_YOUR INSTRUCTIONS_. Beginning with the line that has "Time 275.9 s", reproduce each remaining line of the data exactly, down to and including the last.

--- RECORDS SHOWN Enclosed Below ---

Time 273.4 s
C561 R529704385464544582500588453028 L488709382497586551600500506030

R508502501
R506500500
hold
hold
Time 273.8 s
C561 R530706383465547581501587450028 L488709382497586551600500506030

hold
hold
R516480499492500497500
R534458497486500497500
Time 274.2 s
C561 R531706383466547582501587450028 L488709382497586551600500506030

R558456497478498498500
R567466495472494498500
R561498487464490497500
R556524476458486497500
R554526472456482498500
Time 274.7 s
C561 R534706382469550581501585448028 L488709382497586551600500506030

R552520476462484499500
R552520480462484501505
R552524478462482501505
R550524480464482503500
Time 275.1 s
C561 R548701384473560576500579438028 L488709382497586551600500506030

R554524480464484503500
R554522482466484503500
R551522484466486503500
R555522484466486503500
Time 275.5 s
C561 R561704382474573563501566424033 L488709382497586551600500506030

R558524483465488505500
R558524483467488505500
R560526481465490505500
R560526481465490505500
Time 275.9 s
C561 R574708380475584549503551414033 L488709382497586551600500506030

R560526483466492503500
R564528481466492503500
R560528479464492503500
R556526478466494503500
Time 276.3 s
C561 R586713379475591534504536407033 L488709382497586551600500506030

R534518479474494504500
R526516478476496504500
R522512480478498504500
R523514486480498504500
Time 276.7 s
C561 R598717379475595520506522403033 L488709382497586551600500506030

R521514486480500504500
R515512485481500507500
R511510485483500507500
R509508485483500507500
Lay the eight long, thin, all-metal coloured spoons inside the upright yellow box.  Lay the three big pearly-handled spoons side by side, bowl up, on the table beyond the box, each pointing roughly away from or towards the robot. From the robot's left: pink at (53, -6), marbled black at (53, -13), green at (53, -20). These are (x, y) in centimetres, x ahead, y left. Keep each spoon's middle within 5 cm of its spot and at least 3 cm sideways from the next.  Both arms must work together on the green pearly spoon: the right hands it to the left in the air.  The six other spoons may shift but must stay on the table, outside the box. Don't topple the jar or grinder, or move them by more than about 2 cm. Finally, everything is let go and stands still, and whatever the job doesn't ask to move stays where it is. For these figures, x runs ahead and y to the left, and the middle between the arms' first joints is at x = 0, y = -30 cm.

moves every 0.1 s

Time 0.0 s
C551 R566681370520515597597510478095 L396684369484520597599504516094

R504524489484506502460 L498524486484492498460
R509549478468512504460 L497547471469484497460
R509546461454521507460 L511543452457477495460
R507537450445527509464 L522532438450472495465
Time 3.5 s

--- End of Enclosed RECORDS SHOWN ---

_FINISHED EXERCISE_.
Time 275.9 s
C561 R574708380475584549503551414033 L488709382497586551600500506030

R560526483466492503500
R564528481466492503500
R560528479464492503500
R556526478466494503500
Time 276.3 s
C561 R586713379475591534504536407033 L488709382497586551600500506030

R534518479474494504500
R526516478476496504500
R522512480478498504500
R523514486480498504500
Time 276.7 s
C561 R598717379475595520506522403033 L488709382497586551600500506030

R521514486480500504500
R515512485481500507500
R511510485483500507500
R509508485483500507500
Lay the eight long, thin, all-metal coloured spoons inside the upright yellow box.  Lay the three big pearly-handled spoons side by side, bowl up, on the table beyond the box, each pointing roughly away from or towards the robot. From the robot's left: pink at (53, -6), marbled black at (53, -13), green at (53, -20). These are (x, y) in centimetres, x ahead, y left. Keep each spoon's middle within 5 cm of its spot and at least 3 cm sideways from the next.  Both arms must work together on the green pearly spoon: the right hands it to the left in the air.  The six other spoons may shift but must stay on the table, outside the box. Don't topple the jar or grinder, or move them by more than about 2 cm. Finally, everything is let go and stands still, and whatever the job doesn't ask to move stays where it is. For these figures, x runs ahead and y to the left, and the middle between the arms' first joints is at x = 0, y = -30 cm.

moves every 0.1 s

Time 0.0 s
C551 R566681370520515597597510478095 L396684369484520597599504516094

R504524489484506502460 L498524486484492498460
R509549478468512504460 L497547471469484497460
R509546461454521507460 L511543452457477495460
R507537450445527509464 L522532438450472495465
Time 3.5 s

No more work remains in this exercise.